Renewable Energy Trends 2018
The renewable energy industry is booming. As the negative impacts of fossil fuels and climate change are becoming more widely understood, businesses and individuals are increasingly making the switch to alternative energy.
Renewable energy sources such as solar are not limited to the environmentally conscious; they also provide huge financial benefits and allow people to regain control over their energy consumption and bills.
The amount of solar installed worldwide grew by 50% between 2016 and 2017, with the total capacity rising to 305GW, compared to 50GW in 2010 and almost nothing at the beginning of the millennium.
This trend doesn’t appear to be slowing down either, as prices continue to drop and technology advances, 2018 is forecast to be another record-breaking year for solar in particular.
Here are some renewable energy trends to watch out for over the next year.
Renewables will create more jobs
According to the International Renewable Energy Agency (IRENA), the renewable energy industry employed 9.8 million people globally last year. This figure has steadily increased since 2012 when just over 7 million people were employed in the industry.
IRENA Director-General Adnan Z. Amin suggests that “renewables are directly supporting broader socio-economic objectives, with employment creation increasingly recognised as a central component of the global energy transition. As the scales continue to tip in favour of renewables, we expect that the number of people working in the renewables sector could reach 24 million by 2030, more than offsetting fossil-fuel job losses and becoming a major economic driver around the world.”
Since 2016 solar energy has been leading the way in renewable employment with 3.1 million jobs, mainly in China, the United States and India. In the US, jobs in solar increased 17 times faster than the overall economy, growing 24.5% from the previous year.
Erik Solheim, the head of UN Environment, argues that as well as the increased availability of jobs, renewables will deliver “better quality jobs and better-paid jobs.”
Investment in renewables will continue to grow
Last year was the eighth in a row that global investment in renewables exceeded $200 billion; with a large majority of these investments being attributed to the ever-falling price of solar energy.
China is currently leading the way in renewable energy investment, contributing 45% of the total global investment last year. The solar boom in China, in particular, was extraordinary in 2017 with some 53GW installed (more than the whole world market as recently as 2014), and solar investment of $86.5 billion, up 58%.
“The extraordinary surge in solar investment shows how the global energy map is changing and, more importantly, what the economic benefits are of such a shift” Erik Solheim.
Whilst China and other developing nations are continuing to invest heavily in renewables, a trend in more developed countries has shown that investments are beginning to slow down. This has been particularly prominent in areas such as the UK, Germany and Japan.
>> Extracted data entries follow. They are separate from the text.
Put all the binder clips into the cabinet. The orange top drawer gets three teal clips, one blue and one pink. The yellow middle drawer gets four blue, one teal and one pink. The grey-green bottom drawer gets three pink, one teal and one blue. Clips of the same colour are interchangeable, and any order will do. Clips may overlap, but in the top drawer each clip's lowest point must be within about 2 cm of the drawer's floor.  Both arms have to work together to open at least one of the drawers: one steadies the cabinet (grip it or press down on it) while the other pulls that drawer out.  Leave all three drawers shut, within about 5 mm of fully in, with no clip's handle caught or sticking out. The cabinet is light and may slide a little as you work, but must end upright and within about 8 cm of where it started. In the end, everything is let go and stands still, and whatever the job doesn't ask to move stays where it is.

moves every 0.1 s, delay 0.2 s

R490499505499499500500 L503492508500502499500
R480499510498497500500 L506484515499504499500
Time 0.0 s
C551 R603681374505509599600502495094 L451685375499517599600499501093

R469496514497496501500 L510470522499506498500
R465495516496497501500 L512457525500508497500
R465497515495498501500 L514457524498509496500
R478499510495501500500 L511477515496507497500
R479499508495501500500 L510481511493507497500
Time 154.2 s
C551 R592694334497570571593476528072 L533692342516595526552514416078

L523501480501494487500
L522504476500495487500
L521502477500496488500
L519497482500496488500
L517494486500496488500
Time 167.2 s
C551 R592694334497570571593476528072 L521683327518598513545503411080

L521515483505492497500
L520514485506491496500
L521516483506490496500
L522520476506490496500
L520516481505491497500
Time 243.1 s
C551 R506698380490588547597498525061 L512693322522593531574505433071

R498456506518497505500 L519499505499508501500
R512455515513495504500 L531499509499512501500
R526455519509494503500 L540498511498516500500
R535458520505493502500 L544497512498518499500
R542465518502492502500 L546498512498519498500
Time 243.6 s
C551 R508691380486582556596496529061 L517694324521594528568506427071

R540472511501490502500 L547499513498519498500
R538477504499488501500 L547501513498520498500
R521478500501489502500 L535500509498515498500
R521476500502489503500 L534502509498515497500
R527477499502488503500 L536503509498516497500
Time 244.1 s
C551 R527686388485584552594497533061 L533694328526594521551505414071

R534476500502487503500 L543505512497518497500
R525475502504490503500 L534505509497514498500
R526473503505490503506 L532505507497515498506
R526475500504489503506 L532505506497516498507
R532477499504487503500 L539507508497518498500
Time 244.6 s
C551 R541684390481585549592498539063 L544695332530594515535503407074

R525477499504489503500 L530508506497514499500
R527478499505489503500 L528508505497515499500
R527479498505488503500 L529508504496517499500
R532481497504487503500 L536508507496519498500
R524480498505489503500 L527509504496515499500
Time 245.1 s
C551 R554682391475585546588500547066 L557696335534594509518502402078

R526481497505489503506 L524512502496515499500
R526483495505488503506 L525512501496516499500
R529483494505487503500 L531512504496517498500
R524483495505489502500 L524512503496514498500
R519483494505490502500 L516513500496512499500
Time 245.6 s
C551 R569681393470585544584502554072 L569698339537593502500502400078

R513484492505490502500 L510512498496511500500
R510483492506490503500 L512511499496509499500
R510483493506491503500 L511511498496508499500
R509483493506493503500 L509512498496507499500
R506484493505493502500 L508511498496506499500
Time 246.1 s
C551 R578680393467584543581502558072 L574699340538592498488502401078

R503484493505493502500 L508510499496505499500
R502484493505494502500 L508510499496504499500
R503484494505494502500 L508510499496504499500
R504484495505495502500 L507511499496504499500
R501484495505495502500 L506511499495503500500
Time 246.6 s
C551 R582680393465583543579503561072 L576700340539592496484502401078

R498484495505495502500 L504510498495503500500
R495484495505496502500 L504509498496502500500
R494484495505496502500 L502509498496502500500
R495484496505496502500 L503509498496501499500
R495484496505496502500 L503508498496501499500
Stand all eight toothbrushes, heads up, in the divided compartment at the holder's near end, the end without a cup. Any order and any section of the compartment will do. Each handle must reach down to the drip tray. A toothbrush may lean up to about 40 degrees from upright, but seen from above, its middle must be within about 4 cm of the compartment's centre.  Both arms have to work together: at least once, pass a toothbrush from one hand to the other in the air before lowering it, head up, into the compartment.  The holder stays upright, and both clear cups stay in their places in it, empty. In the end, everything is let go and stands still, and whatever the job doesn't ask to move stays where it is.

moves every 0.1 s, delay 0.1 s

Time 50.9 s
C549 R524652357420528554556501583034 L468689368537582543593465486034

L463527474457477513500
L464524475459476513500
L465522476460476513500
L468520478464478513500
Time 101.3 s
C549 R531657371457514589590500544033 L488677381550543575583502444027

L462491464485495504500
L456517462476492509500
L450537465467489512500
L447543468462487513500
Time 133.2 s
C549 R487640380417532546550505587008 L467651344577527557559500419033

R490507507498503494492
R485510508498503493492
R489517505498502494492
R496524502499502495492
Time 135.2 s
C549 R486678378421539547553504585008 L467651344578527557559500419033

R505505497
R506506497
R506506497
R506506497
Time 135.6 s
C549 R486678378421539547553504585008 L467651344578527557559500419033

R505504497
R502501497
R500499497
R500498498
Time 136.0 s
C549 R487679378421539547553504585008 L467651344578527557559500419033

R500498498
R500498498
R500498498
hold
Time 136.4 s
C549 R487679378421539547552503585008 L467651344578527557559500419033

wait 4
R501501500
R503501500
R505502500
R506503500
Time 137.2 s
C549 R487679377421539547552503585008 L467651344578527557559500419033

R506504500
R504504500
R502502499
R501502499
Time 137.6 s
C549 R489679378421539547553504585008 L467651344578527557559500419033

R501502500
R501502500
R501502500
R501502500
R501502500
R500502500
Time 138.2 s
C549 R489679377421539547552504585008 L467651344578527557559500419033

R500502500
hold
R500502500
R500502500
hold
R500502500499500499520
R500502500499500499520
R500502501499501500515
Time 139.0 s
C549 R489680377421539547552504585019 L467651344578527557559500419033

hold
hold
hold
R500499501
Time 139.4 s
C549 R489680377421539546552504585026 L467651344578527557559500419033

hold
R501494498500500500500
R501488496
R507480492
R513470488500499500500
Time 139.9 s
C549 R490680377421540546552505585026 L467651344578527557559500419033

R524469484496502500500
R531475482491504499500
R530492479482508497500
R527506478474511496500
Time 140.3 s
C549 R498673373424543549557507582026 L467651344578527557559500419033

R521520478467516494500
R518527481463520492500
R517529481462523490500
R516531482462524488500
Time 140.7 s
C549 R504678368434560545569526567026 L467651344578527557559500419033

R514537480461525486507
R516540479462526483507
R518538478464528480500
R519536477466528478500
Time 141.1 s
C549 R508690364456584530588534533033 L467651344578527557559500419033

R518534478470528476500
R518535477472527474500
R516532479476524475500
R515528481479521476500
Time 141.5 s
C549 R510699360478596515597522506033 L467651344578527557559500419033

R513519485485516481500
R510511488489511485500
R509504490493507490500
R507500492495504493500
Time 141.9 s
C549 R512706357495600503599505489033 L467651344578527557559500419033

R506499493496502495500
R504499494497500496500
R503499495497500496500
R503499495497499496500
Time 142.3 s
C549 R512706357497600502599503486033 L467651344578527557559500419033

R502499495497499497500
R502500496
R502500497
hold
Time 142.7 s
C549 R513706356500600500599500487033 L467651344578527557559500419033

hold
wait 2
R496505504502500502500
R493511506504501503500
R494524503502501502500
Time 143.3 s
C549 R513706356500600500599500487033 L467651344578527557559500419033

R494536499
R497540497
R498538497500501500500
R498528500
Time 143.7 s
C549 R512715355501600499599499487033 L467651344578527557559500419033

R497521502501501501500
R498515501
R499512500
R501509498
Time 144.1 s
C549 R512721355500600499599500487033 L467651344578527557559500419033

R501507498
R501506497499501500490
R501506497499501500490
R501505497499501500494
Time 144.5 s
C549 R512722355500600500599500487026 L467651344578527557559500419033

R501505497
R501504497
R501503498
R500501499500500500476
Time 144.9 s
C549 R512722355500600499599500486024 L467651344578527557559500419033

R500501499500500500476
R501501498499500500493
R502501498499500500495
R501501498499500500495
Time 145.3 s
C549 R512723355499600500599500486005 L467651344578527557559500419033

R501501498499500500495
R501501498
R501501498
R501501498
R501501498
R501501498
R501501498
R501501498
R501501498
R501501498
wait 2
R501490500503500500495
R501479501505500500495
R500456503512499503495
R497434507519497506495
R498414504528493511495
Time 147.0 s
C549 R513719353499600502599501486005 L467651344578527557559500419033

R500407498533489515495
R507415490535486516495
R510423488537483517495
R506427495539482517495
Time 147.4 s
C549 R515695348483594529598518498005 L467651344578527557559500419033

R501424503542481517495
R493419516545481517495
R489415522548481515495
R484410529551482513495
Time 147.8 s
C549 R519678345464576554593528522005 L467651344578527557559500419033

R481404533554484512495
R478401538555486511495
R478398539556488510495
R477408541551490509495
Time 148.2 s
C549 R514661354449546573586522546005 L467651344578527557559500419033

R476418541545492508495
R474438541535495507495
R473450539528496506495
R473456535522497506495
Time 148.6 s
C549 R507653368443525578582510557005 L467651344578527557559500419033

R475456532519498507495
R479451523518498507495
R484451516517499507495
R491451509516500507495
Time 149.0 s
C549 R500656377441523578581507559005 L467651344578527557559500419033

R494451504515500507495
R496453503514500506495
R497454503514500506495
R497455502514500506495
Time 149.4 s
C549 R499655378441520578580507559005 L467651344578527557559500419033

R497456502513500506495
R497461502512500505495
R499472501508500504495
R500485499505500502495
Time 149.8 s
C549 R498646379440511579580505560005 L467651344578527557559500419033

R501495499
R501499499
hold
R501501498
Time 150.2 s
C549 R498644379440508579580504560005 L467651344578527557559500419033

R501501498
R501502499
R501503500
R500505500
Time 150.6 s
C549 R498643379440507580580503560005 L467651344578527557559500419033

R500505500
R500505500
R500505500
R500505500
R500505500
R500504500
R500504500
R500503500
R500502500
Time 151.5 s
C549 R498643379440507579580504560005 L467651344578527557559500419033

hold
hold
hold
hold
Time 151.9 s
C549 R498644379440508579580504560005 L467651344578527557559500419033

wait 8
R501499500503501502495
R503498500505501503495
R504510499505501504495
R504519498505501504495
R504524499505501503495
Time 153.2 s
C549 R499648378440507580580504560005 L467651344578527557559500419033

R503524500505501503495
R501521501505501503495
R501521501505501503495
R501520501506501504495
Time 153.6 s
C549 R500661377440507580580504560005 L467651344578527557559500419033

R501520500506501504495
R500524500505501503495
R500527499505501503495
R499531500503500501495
The price of solar will continue to drop
The low cost of solar is a major driving factor in it’s increased adoption and means the average payback period of a system is only around four years.
The global weighted average levelised cost of electricity (LCOE) of utility-scale solar PV has seen a 73% decrease since 2010, falling to USD 0.10/kWh for new projects commissioned in 2017.
As developing countries such as China and India continue to intensify their renewable energy efforts and become more mainstream, prices are likely to be driven down further due to increased competition, technological advancements and the availability of experienced project developers.
The solar boom is here to stay
Solar power has seen a global boom over recent years, rising to prominence in 2017, as the world installed 98GW of new solar power projects. This massive increase in solar use far outweighed the net additions of coal, gas and nuclear plants put together last year.
Alongside the falling price of solar and the increased level of awareness for environmental issues, the rising cost of electricity has been a large contributor to this boom.
Nobuo Tanaka, Executive Director of the International Energy Agency (IEA) made a statement suggesting that “the era of cheap oil is over.” Most new oil fields are now offshore or smaller than past years, making it harder to extract the oil and meet the rising global demand.
Whilst “oil resources might be plentiful…there can be no guarantee that they will be exploited quickly enough to meet the level of demand,” the IEA report said.
As the world prepares for the price of electricity to soar, solar energy will be the answer for many individuals and businesses to keep running costs down and minimise their carbon footprint.